- First tankōbon volume cover

尾かしら付き。 (Okashiratsuki)
- Genre: Romance
- Written by: Mizu Sahara
- Published by: Tokuma Shoten (1–3); Coamix;
- English publisher: NA: Tokyopop;
- Imprint: Zenon Comics
- Magazine: Monthly Comic Zenon
- Original run: March 24, 2018 – May 25, 2021
- Volumes: 4
- Directed by: Mikiya Sanada
- Written by: Satoko Okazaki
- Music by: Hilcrhyme
- Studio: Movie Walker
- Released: August 18, 2023

= A Tail's Tale =

Japanese manga series

A Tail's Tale (尾かしら付き。, Okashiratsuki) is a Japanese manga series written and illustrated by Mizu Sahara.

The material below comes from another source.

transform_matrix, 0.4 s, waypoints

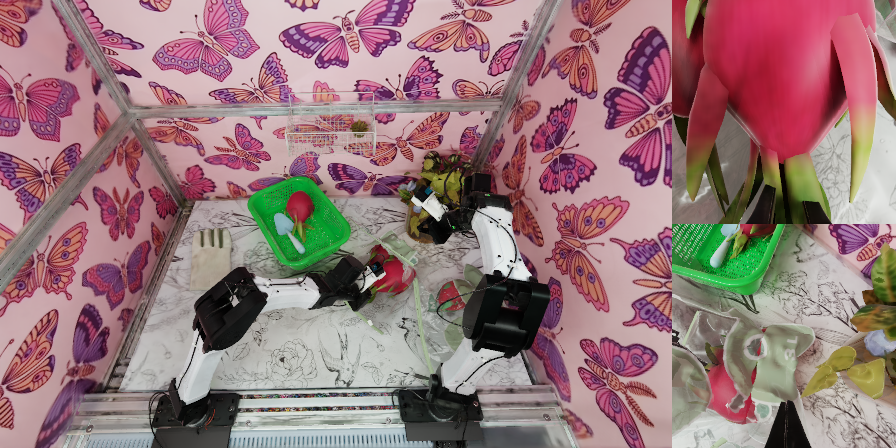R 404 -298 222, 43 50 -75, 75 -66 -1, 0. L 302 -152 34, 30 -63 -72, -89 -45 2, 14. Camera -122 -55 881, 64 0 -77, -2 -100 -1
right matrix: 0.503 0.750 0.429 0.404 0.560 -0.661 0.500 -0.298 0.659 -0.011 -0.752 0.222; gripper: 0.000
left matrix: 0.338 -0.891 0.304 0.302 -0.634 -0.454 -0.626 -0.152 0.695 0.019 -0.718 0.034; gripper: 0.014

It was serialized in Coamix's Monthly Comic Zenon manga magazine from March 2018 to May 2021. A live-action film adaptation premiered in Japanese theaters in August 2023.

==Synopsis==
Nachi is a member of the softball club, however, unlike the other students at her school, she is less prone to sunburn due to her pale skin, which makes her stand out. Her classmates consider her a strange and unbearable girl because she refuses to be approached by popular boys. The story begins to unfold when she suddenly becomes interested in a mysterious boy named Utsumi at her swimming class.

==Media==
===Manga===
Written and illustrated by Mizu Sahara, A Tail's Tale was serialized in Coamix's Monthly Comic Zenon manga magazine from March 24, 2018, to May 25, 2021. Its chapters were compiled into four tankōbon volumes released from November 20, 2018, to July 19, 2021. The series is licensed in English by Tokyopop.

| No. | Original release date | Original ISBN | North American release date | North American ISBN |
| 1 | November 20, 2018 | 978-4-19-980531-8 (original) 978-4-86720-145-9 (reprint) | November 5, 2024 | 978-1-42-787833-5 |
| "An Encounter with the Unknown"; "Extremely Fleeting"; "Can't Catch a Break"; "What Kind of Face Is That?"; "Error"; "The Tail that Vanished"; |
| 2 | June 20, 2019 | 978-4-19-980576-9 (original) 978-4-86720-146-6 (reprint) | March 11, 2025 | 978-1-42-788047-5 |
| "Weirdo"; "Setback"; "Coward"; "Self-Loathing"; "Treasure"; "The Strongest"; |
| 3 | January 20, 2020 | 978-4-19-980613-1 (original) 978-4-86720-147-3 (reprint) | May 20, 2025 | 978-1-42-788074-1 |
| "Tyrant"; "Wonderful Daughters"; "Nachi's Cheek Pouches"; "Not Sorry"; "The Last Mushrooms"; "Sweet, Bitter, and Salty"; |
| 4 | July 19, 2021 | 978-4-86720-248-7 | July 22, 2025 | 978-1-42-788075-8 |
| "Like Father, Like Son"; "Perfectly Imperfect"; "Even"; "Vacuum Cleaner"; "Rival"; "Inheritance"; |

===Live-action film===
A live-action film adaptation was announced on March 26, 2023. The film was directed by Mikiya Sanada, with music composed by Hilcrhyme, starred Eito Konishi and Ayaka Ohira in the lead roles, and featured Rina Takeda and Subaru Kimura among others in supporting roles. The film premiered in Japanese theaters on August 18, 2023.